If, even as the price to be paid for a fifth vote, I ever joined an opinion for the Court that began: “The Constitution promises liberty to all within its reach, a liberty that includes certain specific rights that allow persons, within a lawful realm, to define and express their identity,” I would hide my head in a bag. The Supreme Court of the United States has descended from the disciplined legal reasoning of John Marshall and Joseph Story to the mystical aphorisms of the fortune cookie.

Now listen, I get it, I know how hard it is to be in the minority, and how painful it is to see the size of your minority shrinking (seriously – I am a union-loving, liberal, Democrat from a southern state, see many of us laying around?), but retrenchment is never the solution.

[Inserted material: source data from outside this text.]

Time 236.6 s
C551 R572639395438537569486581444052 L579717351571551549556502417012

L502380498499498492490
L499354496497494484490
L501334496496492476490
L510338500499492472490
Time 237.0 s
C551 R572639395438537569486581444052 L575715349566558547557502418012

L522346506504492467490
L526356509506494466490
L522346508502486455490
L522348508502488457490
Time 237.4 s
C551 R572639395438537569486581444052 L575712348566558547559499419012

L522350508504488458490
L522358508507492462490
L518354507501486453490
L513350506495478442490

That raging? Those barbs? It is just a quick fix. You will feel better for a minute, but your minority will only shrink even faster.  Scalia often said he wasn’t writing for his colleagues, he was writing for the law students; but make no mistake, what he was really doing was disengaging.

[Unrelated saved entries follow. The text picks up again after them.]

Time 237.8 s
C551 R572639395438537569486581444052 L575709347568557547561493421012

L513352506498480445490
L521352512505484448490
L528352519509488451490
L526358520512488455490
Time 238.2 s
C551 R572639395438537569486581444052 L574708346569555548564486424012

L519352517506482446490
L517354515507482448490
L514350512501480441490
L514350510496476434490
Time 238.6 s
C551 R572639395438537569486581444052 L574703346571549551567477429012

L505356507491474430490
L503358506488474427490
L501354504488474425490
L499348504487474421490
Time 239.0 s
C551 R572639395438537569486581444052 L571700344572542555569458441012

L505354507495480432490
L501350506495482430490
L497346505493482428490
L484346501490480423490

So Zoe, honey. Let me try to answer your question again; it was raining, and you know folks just fly on route 108 once they get past the speed cameras…

“But why would HE ask that?”

“Because he was losing. Badly. And he was frustrated. The world had changed. He hasn’t written many majority opinions at all despite being the longest serving Justice in many, many years. Because gay folks can marry. Woman can control their own bodies. People care about things he thinks don’t matter, and don’t care about things that he thinks are very important. Because we decided that we wanted diverse schools.

You know how you feel when you are playing basketball or field hockey, and you aren’t winning, and you don’t see how you can win? You feel mad, frustrated, and sometimes when you feel that way, you make bad decisions? You might hip check somebody, you might fight extra hard for a rebound, and maybe, you throw an elbow? Maybe even at your friend?

Zoe, honey, I think Justice Scalia was scared and mad because he was losing. Sometimes (but clearly not always) racism like what you heard just now, but also sexism, homophobia & xenophobia, are based in fear, anger and confusion about a changing world.

He was just throwing elbows in a game he was losing.”


One thought on “Zoe, the Justice & Me

  1. Someone pointed out to me that this was, by far, one of the more well-tempered quotes I could have selected. I know. I picked it on purpose. I wanted a quote that was not directly linked to an issue, that was personal, and that was easily accessible w/o a lot of context. This one was all those things. I also really wanted it to be from an opinion, not a speech or argument. There is a real difference between what one writes and what one says – the written word being more considered, particularly when it is an judicial opinion from the highest court in the land.